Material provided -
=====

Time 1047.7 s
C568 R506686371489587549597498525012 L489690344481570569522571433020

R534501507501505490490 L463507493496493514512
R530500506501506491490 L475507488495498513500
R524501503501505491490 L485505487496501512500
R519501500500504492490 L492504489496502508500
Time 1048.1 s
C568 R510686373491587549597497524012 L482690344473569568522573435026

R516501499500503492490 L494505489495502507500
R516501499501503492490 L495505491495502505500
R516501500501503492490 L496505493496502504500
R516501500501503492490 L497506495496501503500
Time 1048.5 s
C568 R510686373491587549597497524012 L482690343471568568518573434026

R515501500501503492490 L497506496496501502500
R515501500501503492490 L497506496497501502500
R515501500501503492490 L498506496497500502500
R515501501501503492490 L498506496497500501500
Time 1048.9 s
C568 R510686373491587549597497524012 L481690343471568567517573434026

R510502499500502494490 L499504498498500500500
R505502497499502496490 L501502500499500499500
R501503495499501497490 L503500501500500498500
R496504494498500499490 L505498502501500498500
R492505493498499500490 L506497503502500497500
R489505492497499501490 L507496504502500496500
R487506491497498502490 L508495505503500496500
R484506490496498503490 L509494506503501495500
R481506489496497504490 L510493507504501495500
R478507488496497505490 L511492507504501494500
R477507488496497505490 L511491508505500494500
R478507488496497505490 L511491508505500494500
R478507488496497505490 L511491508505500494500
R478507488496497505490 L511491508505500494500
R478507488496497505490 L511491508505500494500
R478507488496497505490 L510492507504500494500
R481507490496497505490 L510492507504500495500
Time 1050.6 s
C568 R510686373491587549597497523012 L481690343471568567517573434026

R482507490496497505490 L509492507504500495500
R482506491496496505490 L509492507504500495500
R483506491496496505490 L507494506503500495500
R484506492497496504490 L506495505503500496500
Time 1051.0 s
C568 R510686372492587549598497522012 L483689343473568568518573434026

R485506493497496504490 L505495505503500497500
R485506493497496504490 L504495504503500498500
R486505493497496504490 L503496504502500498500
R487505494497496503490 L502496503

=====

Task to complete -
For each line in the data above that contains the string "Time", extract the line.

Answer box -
Time 1047.7 s
Time 1048.1 s
Time 1048.5 s
Time 1048.9 s
Time 1050.6 s
Time 1051.0 s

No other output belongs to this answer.